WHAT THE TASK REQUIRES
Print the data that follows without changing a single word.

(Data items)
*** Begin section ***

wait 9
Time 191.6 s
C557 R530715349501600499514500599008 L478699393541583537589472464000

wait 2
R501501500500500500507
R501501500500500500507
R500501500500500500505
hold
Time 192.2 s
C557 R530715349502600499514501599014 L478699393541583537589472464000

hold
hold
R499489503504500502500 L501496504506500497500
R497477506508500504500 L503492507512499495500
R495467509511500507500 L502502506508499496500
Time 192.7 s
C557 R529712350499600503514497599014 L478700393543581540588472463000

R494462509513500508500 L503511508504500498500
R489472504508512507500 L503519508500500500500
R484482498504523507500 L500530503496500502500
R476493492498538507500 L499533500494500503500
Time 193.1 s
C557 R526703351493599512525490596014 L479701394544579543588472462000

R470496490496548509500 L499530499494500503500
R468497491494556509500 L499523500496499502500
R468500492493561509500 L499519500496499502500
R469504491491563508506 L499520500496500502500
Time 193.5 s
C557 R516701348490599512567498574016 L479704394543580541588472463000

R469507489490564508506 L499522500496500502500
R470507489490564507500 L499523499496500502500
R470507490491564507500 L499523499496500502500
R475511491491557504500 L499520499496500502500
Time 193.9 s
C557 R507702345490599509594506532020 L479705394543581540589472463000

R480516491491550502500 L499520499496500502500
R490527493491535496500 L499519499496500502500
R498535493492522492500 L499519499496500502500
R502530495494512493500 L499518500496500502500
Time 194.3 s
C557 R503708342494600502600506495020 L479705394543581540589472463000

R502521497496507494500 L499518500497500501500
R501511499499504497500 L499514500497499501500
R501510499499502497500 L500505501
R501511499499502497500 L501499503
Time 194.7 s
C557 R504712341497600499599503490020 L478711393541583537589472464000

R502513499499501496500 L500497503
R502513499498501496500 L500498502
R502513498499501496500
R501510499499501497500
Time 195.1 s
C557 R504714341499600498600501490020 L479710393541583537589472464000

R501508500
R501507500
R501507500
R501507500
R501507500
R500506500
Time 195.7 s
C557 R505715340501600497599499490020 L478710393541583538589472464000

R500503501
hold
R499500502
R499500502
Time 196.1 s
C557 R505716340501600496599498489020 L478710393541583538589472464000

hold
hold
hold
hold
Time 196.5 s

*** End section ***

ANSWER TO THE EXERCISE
wait 9
Time 191.6 s
C557 R530715349501600499514500599008 L478699393541583537589472464000

wait 2
R501501500500500500507
R501501500500500500507
R500501500500500500505
hold
Time 192.2 s
C557 R530715349502600499514501599014 L478699393541583537589472464000

hold
hold
R499489503504500502500 L501496504506500497500
R497477506508500504500 L503492507512499495500
R495467509511500507500 L502502506508499496500
Time 192.7 s
C557 R529712350499600503514497599014 L478700393543581540588472463000

R494462509513500508500 L503511508504500498500
R489472504508512507500 L503519508500500500500
R484482498504523507500 L500530503496500502500
R476493492498538507500 L499533500494500503500
Time 193.1 s
C557 R526703351493599512525490596014 L479701394544579543588472462000

R470496490496548509500 L499530499494500503500
R468497491494556509500 L499523500496499502500
R468500492493561509500 L499519500496499502500
R469504491491563508506 L499520500496500502500
Time 193.5 s
C557 R516701348490599512567498574016 L479704394543580541588472463000

R469507489490564508506 L499522500496500502500
R470507489490564507500 L499523499496500502500
R470507490491564507500 L499523499496500502500
R475511491491557504500 L499520499496500502500
Time 193.9 s
C557 R507702345490599509594506532020 L479705394543581540589472463000

R480516491491550502500 L499520499496500502500
R490527493491535496500 L499519499496500502500
R498535493492522492500 L499519499496500502500
R502530495494512493500 L499518500496500502500
Time 194.3 s
C557 R503708342494600502600506495020 L479705394543581540589472463000

R502521497496507494500 L499518500497500501500
R501511499499504497500 L499514500497499501500
R501510499499502497500 L500505501
R501511499499502497500 L501499503
Time 194.7 s
C557 R504712341497600499599503490020 L478711393541583537589472464000

R502513499499501496500 L500497503
R502513499498501496500 L500498502
R502513498499501496500
R501510499499501497500
Time 195.1 s
C557 R504714341499600498600501490020 L479710393541583537589472464000

R501508500
R501507500
R501507500
R501507500
R501507500
R500506500
Time 195.7 s
C557 R505715340501600497599499490020 L478710393541583538589472464000

R500503501
hold
R499500502
R499500502
Time 196.1 s
C557 R505716340501600496599498489020 L478710393541583538589472464000

hold
hold
hold
hold
Time 196.5 s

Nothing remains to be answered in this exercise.